D 3020 has two coaxial, one digital and one analog input, delivers 30 watts per channel and includes aptX Bluetooth for streaming from smartphones or tablets. To boost the sound quality of digital music, the receiver’s USB input uses asynchronous mode to insure the lowest possible jitter, or timing errors, from unstable computer audio outputs and supports 24/96 HD studio master music files, Stidsen said. A separate amplifier is used to deliver high-quality audio to headphones, he said. The 50-watt-per-channel D 7050 network receiver includes two optical and two digital inputs, no analog inputs and adds Ethernet, Wi-Fi, AirPlay and DLNA along with Internet radio.

The Digital Classic products were designed to be highly energy efficient to meet or exceed European energy usage requirements, Stidsen said. They use less than a half-watt in standby mode and automatically go into standby mode when music isn’t playing, he said. The amplifiers are efficient class D designs, he said.

All three Digital Classic products will ship in July to NAD’s brick-and-mortar dealers and its four online e-tailers: Crutchfield, Audio Advisor, Spearit Sound and ListenUp. The online partners, in addition to those with storefronts, were chosen because they're “qualified to sell the product,” Stidsen said.
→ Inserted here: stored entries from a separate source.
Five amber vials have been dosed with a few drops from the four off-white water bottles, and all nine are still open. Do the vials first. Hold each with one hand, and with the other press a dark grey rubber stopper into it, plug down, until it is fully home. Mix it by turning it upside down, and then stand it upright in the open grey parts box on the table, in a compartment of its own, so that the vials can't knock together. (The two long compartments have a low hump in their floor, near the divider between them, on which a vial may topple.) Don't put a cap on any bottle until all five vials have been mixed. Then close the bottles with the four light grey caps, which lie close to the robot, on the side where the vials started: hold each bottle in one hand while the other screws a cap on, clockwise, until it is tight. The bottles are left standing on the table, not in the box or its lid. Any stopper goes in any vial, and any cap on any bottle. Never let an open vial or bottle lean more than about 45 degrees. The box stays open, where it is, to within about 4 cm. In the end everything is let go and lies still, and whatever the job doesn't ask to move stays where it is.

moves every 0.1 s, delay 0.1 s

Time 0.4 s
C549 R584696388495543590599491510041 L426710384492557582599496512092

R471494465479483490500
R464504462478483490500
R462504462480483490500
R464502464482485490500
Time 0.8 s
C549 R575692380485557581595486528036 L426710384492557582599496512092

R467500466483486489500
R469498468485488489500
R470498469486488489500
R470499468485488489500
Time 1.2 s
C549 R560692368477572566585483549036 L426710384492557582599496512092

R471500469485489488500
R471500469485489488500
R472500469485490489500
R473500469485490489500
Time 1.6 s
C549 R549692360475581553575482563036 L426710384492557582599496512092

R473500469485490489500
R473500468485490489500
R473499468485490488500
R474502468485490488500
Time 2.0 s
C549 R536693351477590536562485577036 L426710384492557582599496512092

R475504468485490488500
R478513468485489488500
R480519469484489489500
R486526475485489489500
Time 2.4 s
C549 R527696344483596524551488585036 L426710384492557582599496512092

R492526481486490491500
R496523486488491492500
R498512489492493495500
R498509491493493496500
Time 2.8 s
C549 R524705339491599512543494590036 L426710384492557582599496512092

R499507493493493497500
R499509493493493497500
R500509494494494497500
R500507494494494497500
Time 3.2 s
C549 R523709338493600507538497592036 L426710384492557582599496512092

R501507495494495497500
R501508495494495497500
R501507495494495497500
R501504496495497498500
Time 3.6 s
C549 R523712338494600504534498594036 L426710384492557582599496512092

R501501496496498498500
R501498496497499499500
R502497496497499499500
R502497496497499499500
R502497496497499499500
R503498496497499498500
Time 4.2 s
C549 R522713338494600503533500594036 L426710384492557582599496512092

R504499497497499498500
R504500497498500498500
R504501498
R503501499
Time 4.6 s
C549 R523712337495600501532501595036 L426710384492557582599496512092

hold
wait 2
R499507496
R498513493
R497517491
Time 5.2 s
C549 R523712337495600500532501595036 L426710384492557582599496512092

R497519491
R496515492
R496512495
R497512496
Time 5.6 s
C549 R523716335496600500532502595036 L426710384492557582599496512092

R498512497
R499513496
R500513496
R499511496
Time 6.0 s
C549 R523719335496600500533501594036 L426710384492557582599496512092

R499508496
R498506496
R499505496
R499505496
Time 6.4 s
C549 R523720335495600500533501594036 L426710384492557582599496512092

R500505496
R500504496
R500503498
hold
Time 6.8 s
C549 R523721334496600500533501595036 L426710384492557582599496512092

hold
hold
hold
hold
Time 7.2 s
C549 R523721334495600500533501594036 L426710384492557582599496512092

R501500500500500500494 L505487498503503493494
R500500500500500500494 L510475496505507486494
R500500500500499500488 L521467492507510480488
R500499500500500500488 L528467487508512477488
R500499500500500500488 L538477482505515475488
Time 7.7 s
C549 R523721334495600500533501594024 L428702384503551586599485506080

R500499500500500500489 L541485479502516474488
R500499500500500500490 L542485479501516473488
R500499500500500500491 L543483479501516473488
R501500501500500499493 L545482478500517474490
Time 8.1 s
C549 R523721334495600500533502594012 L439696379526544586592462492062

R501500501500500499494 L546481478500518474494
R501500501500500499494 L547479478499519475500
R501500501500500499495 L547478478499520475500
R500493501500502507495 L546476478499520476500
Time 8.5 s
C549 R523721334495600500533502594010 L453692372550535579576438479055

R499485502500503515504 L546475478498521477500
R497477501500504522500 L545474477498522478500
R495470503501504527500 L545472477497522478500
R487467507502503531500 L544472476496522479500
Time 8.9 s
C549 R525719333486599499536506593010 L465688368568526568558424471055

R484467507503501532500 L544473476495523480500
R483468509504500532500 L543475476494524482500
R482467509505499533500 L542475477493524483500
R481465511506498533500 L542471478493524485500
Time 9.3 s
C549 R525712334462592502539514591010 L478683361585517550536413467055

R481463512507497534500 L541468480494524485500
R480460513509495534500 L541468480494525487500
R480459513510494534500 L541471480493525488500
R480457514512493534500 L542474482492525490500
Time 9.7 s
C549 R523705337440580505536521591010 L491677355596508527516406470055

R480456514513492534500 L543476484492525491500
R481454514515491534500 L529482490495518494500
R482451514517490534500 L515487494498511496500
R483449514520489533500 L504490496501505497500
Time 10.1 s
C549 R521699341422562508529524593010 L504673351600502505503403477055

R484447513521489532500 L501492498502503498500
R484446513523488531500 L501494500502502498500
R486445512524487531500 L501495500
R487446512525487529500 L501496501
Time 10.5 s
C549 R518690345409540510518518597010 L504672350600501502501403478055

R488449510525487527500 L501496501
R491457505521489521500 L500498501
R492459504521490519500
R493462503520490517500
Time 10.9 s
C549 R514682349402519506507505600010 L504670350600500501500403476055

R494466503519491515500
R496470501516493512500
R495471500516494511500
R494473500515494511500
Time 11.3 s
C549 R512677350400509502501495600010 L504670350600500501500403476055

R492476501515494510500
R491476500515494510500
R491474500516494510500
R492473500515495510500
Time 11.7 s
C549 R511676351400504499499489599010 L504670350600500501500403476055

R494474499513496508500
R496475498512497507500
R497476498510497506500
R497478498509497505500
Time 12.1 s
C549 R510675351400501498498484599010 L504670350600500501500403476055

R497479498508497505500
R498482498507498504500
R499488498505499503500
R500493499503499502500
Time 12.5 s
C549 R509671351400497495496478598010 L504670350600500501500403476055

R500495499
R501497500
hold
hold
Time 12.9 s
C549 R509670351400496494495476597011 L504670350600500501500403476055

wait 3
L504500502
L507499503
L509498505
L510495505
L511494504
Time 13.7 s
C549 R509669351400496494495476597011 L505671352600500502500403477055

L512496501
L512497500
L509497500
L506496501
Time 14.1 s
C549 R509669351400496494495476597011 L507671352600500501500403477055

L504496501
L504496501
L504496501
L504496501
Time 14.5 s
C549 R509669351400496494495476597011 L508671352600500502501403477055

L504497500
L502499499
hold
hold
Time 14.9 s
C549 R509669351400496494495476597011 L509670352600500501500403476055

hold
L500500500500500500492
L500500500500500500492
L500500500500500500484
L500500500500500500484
NAD doesn’t want the line “misrepresented” and wants a “good customer experience,” he said, so consumers “can get answers to questions with people on the other end who really know what they're talking about."

NAD also previewed new headphones in the company’s fledgling Viso sub-brand, which has broader distribution, Stidsen said. The first VISO product was a docking tabletop music system that began shipping last year, and headphones will join the lineup this summer, Stidsen said. Viso products are standalone products, not components like those in the Digital Classic line, he said.